Clavicular fractures most frequently result from a direct injury as a fall onto the shoulder [6]. Like in our case presentation, it is interesting to note that three of five reported cases in the literature of pneumothorax complicating clavicular fractures were caused by direct injury of low velocity [911].

A careful history and physical examination with particular attention to the neurovascular and chest examination are vital [9, 10, 12, 13]. In trauma, routine chest radiographs are part of the initial imaging series; however, patients presenting with isolated injuries may not receive a standard chest film. Making a chest radiograph part of the standard imaging series in these patients may be necessary and warrants further investigation [11].

Most fractures of the clavicle can be treated conservatively with good results. Fractures sustained by adults are usually harder to treat than those of children. The bones displace more easily and take longer to heal. Nevertheless, operative treatment is only occasionally indicated, in cases with a risk of perforation of the skin, neurovascular complications, and pseudarthrosis. Most complications occur with operative treatment and include nonunion and infection. Neurovascular complications are uncommon but not exceptional [6]. Usually, clavicle fractures heal uneventfully and are rarely complicated by significant morbidity [14].

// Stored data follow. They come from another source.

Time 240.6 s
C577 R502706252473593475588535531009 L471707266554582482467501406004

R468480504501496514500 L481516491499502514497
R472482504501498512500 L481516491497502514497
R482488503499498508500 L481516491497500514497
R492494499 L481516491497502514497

In our case, the patient did not have major respiratory complaints and radiographs of the clavicle showed a displaced midshaft fracture of the left clavicle. A significant pneumothorax requiring emergency treatment by chest drain insertion was revealed only by chest CT scan. The initial chest X-ray did not find it and after several weeks, the patient recovered totally.

4. Conclusion

Patients who have sustained a clavicle fracture should be evaluated for concomitant chest, neurologic, and vascular injury. In addition to physical examination, chest radiography should be considered in the evaluation of patients with displaced clavicle fractures. In fact, as shown in our case report, pneumothorax should be considered as a potential complication and must be excluded by appropriate clinical examination and radiographs.

Competing Interests

The authors declare having no potential competing interests in relation to this paper.